Literature Review of CNN on FPGA-Based Embedded Systems

A Survey of Recent Advances and Future Directions

# Abstract

This document provides a literature review of Convolutional Neural Networks (CNNs) on FPGA-based embedded systems. It discusses the background and motivation for using CNNs and FPGAs for embedded systems, highlighting the advantages and challenges of both technologies. The document also discusses the critical aspects of implementing CNNs on FPGAs, including model optimization, architecture optimization, and system integration. Finally, the document highlights open issues and future directions for this research area, including model-architecture co-optimization and dynamic and adaptive systems.

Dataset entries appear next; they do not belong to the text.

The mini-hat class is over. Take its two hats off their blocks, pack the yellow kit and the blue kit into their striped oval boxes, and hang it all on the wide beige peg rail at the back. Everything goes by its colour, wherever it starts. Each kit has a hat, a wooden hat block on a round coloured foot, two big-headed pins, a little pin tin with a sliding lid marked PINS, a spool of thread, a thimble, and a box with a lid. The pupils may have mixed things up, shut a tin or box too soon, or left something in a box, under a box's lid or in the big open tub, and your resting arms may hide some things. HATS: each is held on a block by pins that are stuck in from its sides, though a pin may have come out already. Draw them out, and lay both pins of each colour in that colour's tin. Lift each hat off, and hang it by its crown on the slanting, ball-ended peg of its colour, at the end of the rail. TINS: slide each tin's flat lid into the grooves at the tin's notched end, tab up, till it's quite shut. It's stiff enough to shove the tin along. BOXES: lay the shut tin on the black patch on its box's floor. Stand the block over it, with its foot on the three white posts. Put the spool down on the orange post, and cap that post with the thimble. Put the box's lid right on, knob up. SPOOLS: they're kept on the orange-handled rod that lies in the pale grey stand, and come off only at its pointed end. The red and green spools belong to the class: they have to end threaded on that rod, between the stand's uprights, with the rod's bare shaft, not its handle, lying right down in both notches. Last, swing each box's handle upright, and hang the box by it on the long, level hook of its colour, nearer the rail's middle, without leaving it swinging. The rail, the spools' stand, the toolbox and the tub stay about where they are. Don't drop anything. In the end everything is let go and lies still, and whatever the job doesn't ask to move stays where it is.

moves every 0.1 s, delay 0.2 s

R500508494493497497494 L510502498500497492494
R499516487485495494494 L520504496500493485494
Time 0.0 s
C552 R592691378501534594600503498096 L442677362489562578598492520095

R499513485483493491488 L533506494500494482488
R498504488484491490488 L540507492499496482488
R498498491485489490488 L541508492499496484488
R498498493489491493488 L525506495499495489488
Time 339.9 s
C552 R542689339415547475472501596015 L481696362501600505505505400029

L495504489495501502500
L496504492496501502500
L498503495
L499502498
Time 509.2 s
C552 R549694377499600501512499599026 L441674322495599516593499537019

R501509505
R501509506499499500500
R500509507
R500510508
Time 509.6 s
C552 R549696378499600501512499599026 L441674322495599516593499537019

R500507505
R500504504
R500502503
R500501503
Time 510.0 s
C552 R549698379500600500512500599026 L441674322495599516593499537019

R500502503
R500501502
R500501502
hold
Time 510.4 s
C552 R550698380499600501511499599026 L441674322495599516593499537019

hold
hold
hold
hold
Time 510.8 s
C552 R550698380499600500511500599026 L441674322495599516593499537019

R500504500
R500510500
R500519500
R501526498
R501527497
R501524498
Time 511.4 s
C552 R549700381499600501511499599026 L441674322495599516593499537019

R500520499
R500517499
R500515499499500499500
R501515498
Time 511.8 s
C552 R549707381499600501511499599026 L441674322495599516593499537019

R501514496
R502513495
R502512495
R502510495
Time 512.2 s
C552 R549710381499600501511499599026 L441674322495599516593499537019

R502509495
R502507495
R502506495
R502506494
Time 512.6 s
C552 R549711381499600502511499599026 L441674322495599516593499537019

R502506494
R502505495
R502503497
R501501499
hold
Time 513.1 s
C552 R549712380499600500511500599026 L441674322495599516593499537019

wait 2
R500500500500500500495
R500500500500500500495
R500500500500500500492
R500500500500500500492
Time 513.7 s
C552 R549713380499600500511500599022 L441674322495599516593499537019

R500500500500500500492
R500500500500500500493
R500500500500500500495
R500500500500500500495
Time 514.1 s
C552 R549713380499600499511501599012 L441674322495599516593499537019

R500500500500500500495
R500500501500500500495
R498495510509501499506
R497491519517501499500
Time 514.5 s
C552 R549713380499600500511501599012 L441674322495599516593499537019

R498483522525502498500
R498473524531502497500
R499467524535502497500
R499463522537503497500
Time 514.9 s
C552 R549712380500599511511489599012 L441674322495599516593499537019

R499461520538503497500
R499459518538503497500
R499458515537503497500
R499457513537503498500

KEYWORDS - Convolutional Neural Networks (CNNs), FPGA-based embedded systems, Model optimization, Architecture optimization, System integration, Compression, Pruning, Quantization, Sparsity, Parallelism, Pipelining, Tiling, Model-Architecture Co-Optimization, Dynamic and Adaptive Systems, Emerging Trends and Opportunities

# Introduction

Convolutional neural networks (CNNs) are a powerful class of deep learning models that have achieved remarkable results in various domains, such as computer vision, natural language processing, and speech recognition. CNNs are composed of multiple layers of neurons that perform convolution operations on the input data, followed by non-linear activation functions and pooling operations. CNNs can learn hierarchical and invariant features from large-scale data and can generalize well to new and unseen data. However, CNNs also have high computational and memory requirements, which pose significant challenges for their deployment on resource-constrained embedded systems, such as mobile devices, drones, robots, and wearable sensors. Embedded systems have limited power, memory, and bandwidth and often must operate in real-time and under dynamic environments. Therefore, designing efficient and robust CNN architectures and implementations for embedded systems is an active and important research topic.

Field-programmable gate arrays (FPGAs) are reconfigurable hardware devices that can implement custom logic circuits using programmable logic blocks and interconnects. FPGAs have several advantages over traditional processors and graphics processing units (GPUs) for implementing CNNs on embedded systems. First, FPGAs can exploit the parallelism and pipelining of CNNs at a fine-grained level and achieve high performance and energy efficiency. Second, FPGAs can adapt to the diverse and evolving CNN models and applications, providing flexibility and scalability. Third, FPGAs can support heterogeneous and hybrid computing and integrate with other hardware components, such as sensors, cameras, and memory modules. Therefore, FPGAs have emerged as a promising platform for accelerating CNNs on embedded systems.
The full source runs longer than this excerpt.